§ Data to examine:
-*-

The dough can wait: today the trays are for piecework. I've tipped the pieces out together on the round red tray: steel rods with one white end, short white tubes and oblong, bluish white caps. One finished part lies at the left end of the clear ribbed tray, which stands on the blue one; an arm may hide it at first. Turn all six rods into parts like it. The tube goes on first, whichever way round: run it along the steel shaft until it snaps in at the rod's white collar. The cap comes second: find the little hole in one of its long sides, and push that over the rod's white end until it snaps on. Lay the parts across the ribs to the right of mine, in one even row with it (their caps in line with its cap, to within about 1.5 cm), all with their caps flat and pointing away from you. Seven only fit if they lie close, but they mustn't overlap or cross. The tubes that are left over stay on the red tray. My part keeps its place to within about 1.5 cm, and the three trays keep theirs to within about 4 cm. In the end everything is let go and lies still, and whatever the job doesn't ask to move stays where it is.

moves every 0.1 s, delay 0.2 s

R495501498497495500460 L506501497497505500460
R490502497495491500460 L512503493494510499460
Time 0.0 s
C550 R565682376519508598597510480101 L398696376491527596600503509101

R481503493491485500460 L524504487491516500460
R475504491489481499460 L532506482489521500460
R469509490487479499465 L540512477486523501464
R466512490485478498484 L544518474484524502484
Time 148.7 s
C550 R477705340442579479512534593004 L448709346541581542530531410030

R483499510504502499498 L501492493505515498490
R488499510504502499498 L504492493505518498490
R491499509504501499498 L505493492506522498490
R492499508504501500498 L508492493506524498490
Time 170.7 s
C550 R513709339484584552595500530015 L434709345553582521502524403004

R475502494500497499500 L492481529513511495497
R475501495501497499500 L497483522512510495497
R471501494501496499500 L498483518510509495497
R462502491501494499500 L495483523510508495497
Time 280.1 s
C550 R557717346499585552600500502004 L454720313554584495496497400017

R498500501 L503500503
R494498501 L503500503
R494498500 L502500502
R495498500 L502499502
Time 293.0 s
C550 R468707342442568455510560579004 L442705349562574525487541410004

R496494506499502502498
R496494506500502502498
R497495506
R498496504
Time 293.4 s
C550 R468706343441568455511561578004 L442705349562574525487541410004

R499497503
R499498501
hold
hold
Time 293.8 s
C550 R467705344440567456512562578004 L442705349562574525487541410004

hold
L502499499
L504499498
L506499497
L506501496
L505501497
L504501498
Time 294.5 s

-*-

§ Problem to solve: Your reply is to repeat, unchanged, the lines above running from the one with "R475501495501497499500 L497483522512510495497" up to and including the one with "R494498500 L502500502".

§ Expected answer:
R475501495501497499500 L497483522512510495497
R471501494501496499500 L498483518510509495497
R462502491501494499500 L495483523510508495497
Time 280.1 s
C550 R557717346499585552600500502004 L454720313554584495496497400017

R498500501 L503500503
R494498501 L503500503
R494498500 L502500502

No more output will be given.